Lees verder
Laat je niet kiezen: 99 verhalen van een psycholoog door Danny Mullenders (2022). Zaltbommel, Uitgeverij Haystack, 238 p.
Karel Soudijn

De afgelopen vijf jaar publiceerde Danny Mullenders talrijke verhalen op LinkedIn. Ze vormen de basis van dit boek over coaching van werknemers, werkgevers en organisaties. Mullenders veronderstelt dat nooit volledig verklaard kan worden waarom de ene psychologische interventie werkt en de andere niet. Succes is een combinatie van kennis en betrokkenheid. Kennis wordt in dit boek geleverd door psychologie, filosofie en persoonlijke ervaring. Betrokkenheid betekent voor de auteur dat altijd een sterk accent komt te liggen op persoonlijke relaties. In zijn 99 verhalen combineert hij casuïstiek, vakkennis en tegeltjeswijsheden.
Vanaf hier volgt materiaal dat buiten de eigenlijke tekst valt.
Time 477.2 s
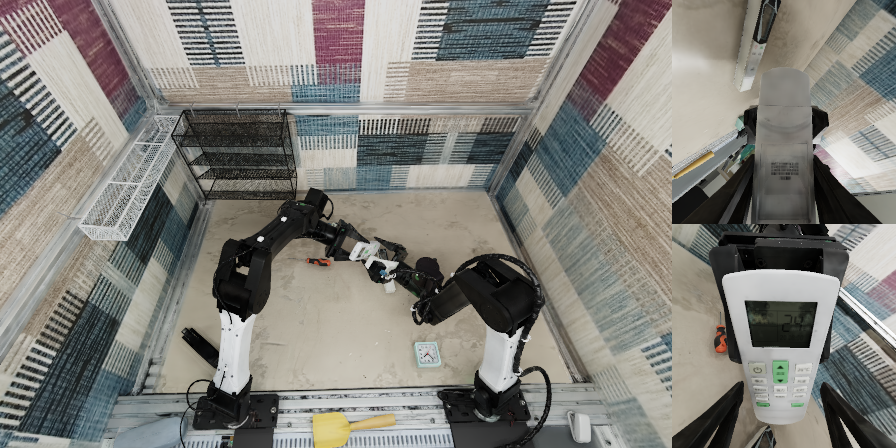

De stijl van schrijven lijkt losjes en gezellig, maar Mullenders heeft stevige standpunten. Zoals hij tegen het einde van zijn boek schrijft: ‘Een puur Angelsaksisch organisatieperspectief ligt mij niet’. Hij weigert te werken met opdrachtgevers die een overzicht willen krijgen van de ‘high potentials’ en de ‘poor performers’ om daarna te investeren in de eerste groep en afscheid te nemen van de tweede. Mullenders zoekt liever uit waar alle medewerkers in de organisatie behoefte aan hebben.
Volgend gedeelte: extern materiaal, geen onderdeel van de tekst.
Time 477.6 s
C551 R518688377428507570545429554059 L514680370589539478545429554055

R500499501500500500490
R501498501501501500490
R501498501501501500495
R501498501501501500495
Soms is het zinvol mensen in een categorie te plaatsen, maar dat is dan slechts een startpunt voor ontwikkeling. Optimalisering is daarbij afkeurenswaardig, want ontwikkeling kent geen eindpunt. Mullenders bepleit een zekere losheid in het leven: gebruik je mogelijkheden, maar sta open voor variatie en staar je niet blind op een na te streven doel. Ondertussen laat hij duidelijk uitkomen dat wij al dat moois niet uit een boekje kunnen leren. Er zijn huiswerkopdrachten en oefeningen nodig, maar die ontbreken hier meestal. Als coach houdt hij voldoende mogelijkheden achter de hand om zijn eigen praktijk voort te zetten.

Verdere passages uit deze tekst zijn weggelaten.